I do disagree with Coulter’s attempt to make unflattering comments ok, if they’re aimed at people in power. As Barack Obama gains increasing attention as a presidential candidate, so will the mentions of his race.
Rush Limbaugh refers to Obama as a Halfrican American. Why? Is the fact that Barack Obama had a white mother and a black father important? If you say yes, please go back and read this column from the beginning. If you say no, I think you understand why even cheap-shots (especially about race) are designed to hurt people.

Don Imus is now half unemployed. He’s still on the radio, but he’s been relieved of his MSNBC simulcasting duties. This may shock you, but I’m a little uncomfortable with that.

Back in the 1980’s I starting realizing that major corporations aren’t helping matters by removing people from the airwaves when they say really, really stupid things. CBS jettisoned Steubenville, Ohio’s Jimmy “the Greek” Snyder for saying, “During the slave period, the slave owner would breed his big black with his big woman so that he would have a big black kid—that's where it all started”, on the NFL Today show. Snyder had been making the point that black athletes had been genetically engineered by way of slavery.

CBS got pressure for that statement. They fired him within a few days of it. The whole thing was forgotten, because his removal had swept the broader issue under the rug. But race relations certainly didn’t improve because of it. His appearances could have served as a constant reminder of how far we have to go in this country until those kinds of words have no value on football Sundays.

Don Imus is now fading, but because he’s no longer in full public view, all that’s left are people who’ve returned to their usual shouting matches about those things that even Imus, himself, is saying is unimportant here. This had nothing to do with Jesse Jackson, Al Sharpton, hip hop music and its influence. It came as a direct result of Don Imus tailoring his employment options, by resorting to saying in public what he could have gotten away with in private.

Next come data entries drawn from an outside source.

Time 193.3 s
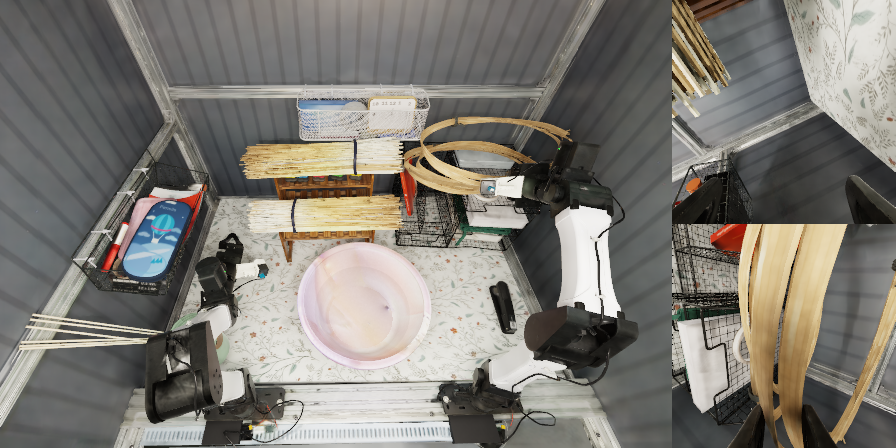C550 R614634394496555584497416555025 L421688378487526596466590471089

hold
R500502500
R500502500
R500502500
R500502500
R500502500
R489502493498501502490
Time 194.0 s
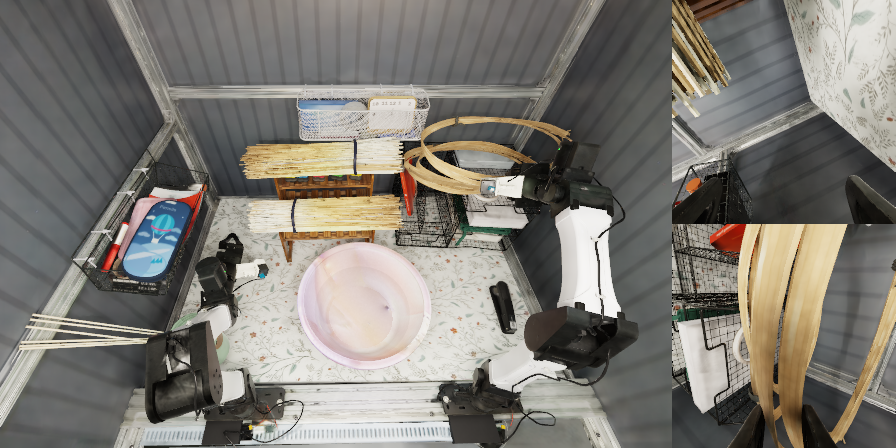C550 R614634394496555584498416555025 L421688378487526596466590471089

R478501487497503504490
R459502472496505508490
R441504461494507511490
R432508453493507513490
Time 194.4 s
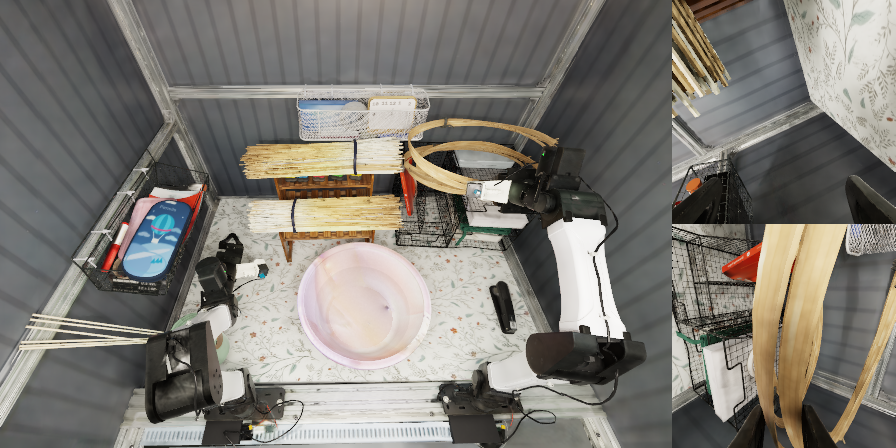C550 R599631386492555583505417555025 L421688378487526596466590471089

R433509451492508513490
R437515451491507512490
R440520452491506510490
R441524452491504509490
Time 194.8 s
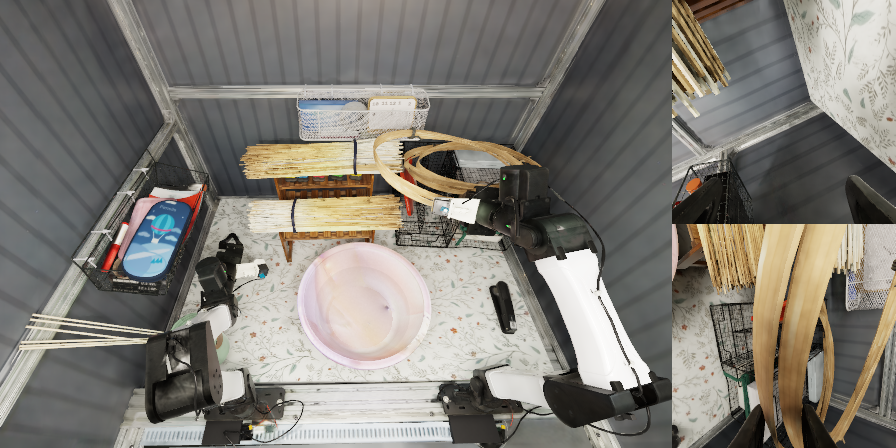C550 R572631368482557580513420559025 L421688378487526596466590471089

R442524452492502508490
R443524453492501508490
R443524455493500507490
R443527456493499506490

His dismissal really doesn’t solve the broader issue. I would have preferred to tune him in every morning, just to watch him self-edit until he passed out! I would have like to have seen him take a drastic cut in pay, send what he used to make to the United Negro College Fund, and view him making nice to anybody with dark skin. He’d even try to make kiss up to people with suntans, but that would have been ok.

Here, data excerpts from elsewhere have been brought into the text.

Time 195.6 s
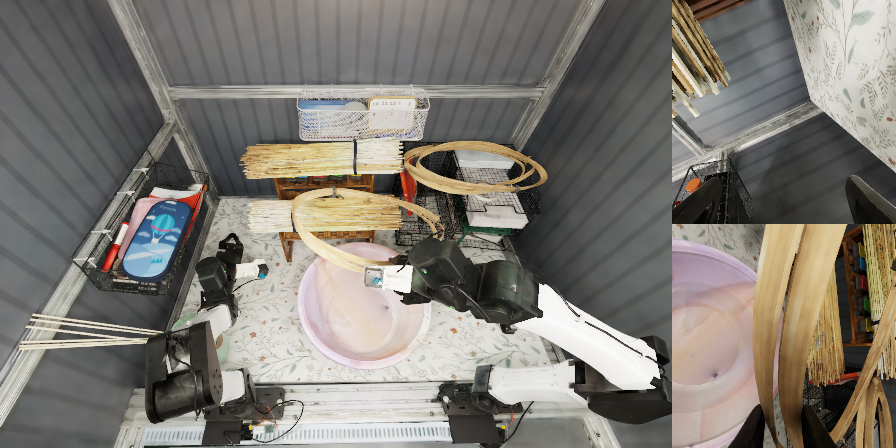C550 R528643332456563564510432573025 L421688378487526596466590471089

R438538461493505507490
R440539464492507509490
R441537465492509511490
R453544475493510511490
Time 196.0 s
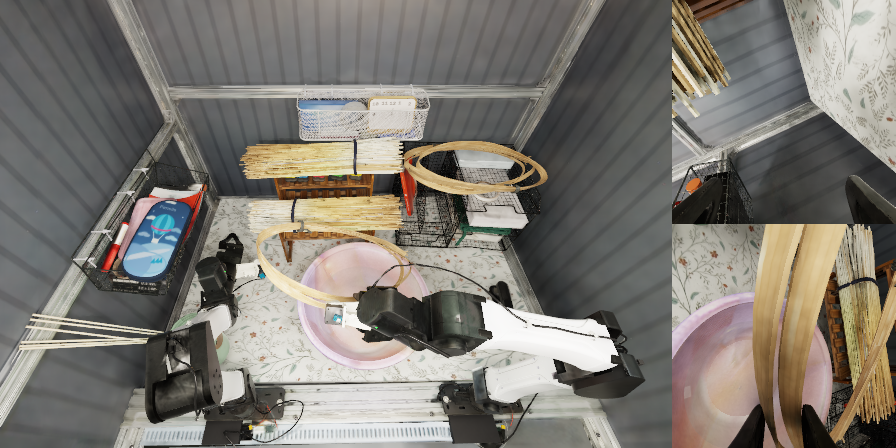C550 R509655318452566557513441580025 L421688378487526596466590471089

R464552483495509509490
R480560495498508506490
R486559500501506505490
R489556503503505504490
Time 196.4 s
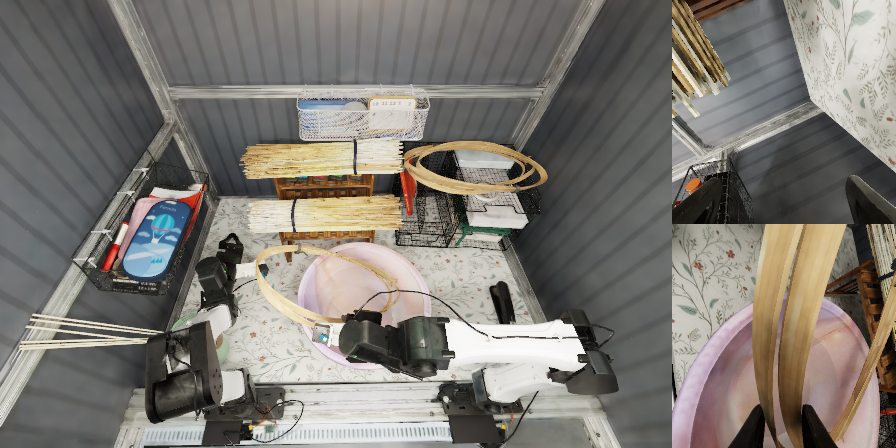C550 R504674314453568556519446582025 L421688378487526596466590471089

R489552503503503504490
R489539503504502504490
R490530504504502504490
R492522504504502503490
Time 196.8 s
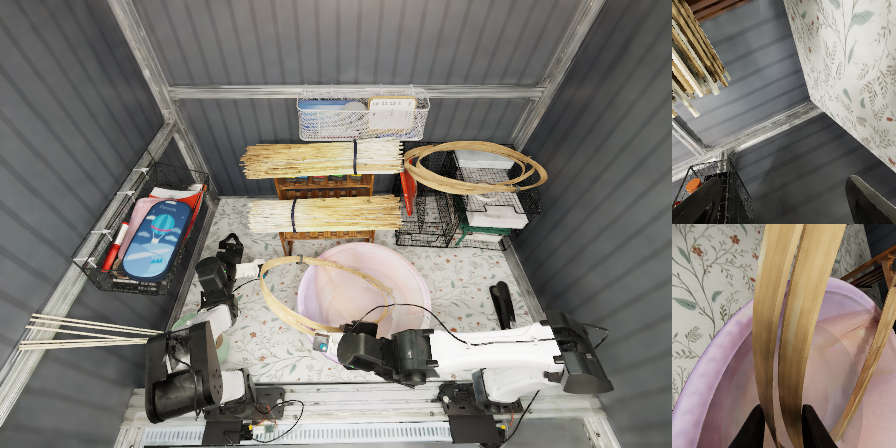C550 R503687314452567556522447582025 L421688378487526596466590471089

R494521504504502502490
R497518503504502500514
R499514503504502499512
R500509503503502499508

Instead, we’re left with a debate among people who don’t really seem to know how the other person feels.

We’re back to point zero. I can say this. This week Al Owens agreed with Ann Coulter. There is some hope.

I just wish the rest of America would stop, take a deep breath and say, “Come on damn it, we’re better than this”!

C. Vivian Stringer’s biography, tentatively titled “Stepping Up and Standing Tall”, is due out in book stores next year.